Kalau sudah begini yang pusing gurunya,
bingung mencari cara supaya siswa mau membaca dengan suka hati. Namun upaya
tersebut dianggap sebagai pelanggar hak siswa; pemaksaan kehendak. Lalu guru
bisa apa?
Mungkin itulah mengapa
peran orang tua sebagai sekolah pertama anak sangat penting. Membangun
kebiasaan-kebiasaan positif yang bisa ditiru oleh anak. Ah! Lagi-lagi orang
tua! Coba renungkan, betapa penting kehadiran orang tua bagi mereka?
Sebagai
orang tua di sekolah guru juga dituntut untuk lebih kreatif dan inovatif,
apalagi di mata pelajaran Bahasa Indonesia yang notabene ‘katanya’ membosankan
dan enggak penting-penting amat.
Dari pernyataan ini timbullah kembali
pertanyaan; sebenarnya siswa tidak suka membaca apa karena Bahasa Indonesia
yang membosankan? Siswanya yang malas? Atau Bahasa Indonesia itu memang enggak
penting, sih? #sedangbertanyapadajejakhujanyangmengering
Perkembangan Teknologi
Kini, sebagian
masyarakat dunia merasakan apa itu perkembangan dari teknologi. Gawai dan
jaringan internet menjadi salah satu kebutuhan yang ‘wajib’ ada dalam
keseharian.
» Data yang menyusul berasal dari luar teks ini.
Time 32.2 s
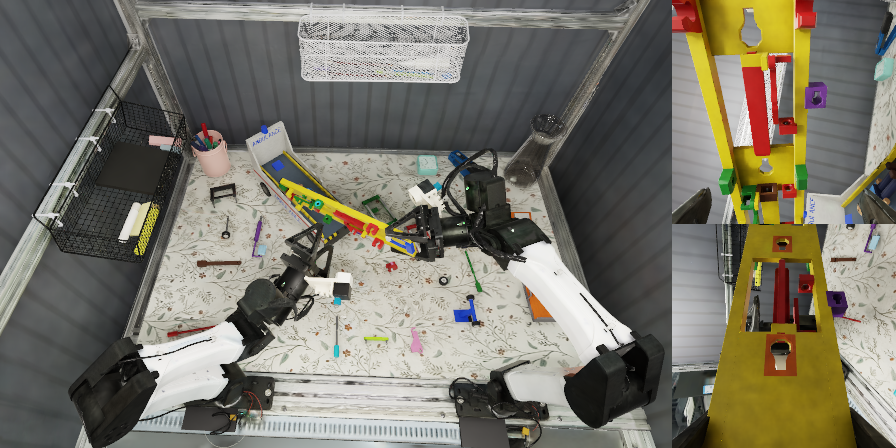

Memang perkembangan teknologi memudahkan dalam beberapa aspek, tapi
dampaknya pun tak kalah main-main.
Dharu dalam karyanya menyembutkan bila salah
satu dampak dari perkembangan teknologi membuat seseorang banyak menghabiskan
waktu bermain dengan gawai bukan untuk membaca e-book melainkan berselancar di media sosial.
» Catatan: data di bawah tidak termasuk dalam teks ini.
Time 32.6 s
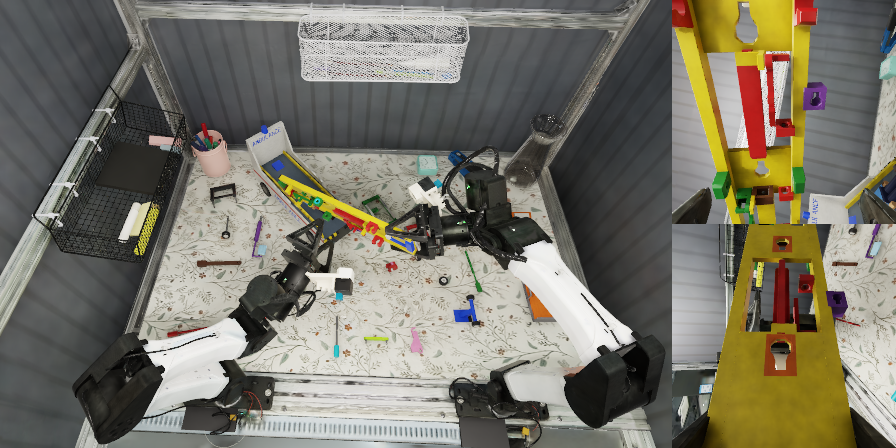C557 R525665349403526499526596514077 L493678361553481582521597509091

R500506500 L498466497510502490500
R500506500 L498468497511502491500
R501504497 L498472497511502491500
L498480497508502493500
It’s true? Yaaa sependapat, saya pun demikian. Kadang saking
asyiknya benar-benar lupa waktu. Memang yaaa media sosial itu godaan terbesar
yang susah untuk ditinggalkan.
Namun bagi saya sih,
kalau boleh memilih…. daripada e-book
lebih nyaman dengan buku cetak bagaimanapun perkembangan teknologi yang terjadi
saat ini. Enggak tahu kenapa buku cetak itu sensasinya beda; lebih estetik
dengan bau kertas yang khas. #Tergantungselera!
Well,
itu saja review buku kali ini. Secara tema Buku
Semangat Zaman dan Intelektualitas Kita sangat menarik. Dari segi lay out isi sangat rapi dan hampir tidak
ada salah ketik. Poin pentingnya bahasanya komunikatif bisa dinikmati oleh
remaja dan kalangan dewasa. Hanya saja ada satu poin yang membuat buku ini
monoton, yakni beberapa esai mengulang data yang sama, seperti data
presentase dari UNICEF dan PISA.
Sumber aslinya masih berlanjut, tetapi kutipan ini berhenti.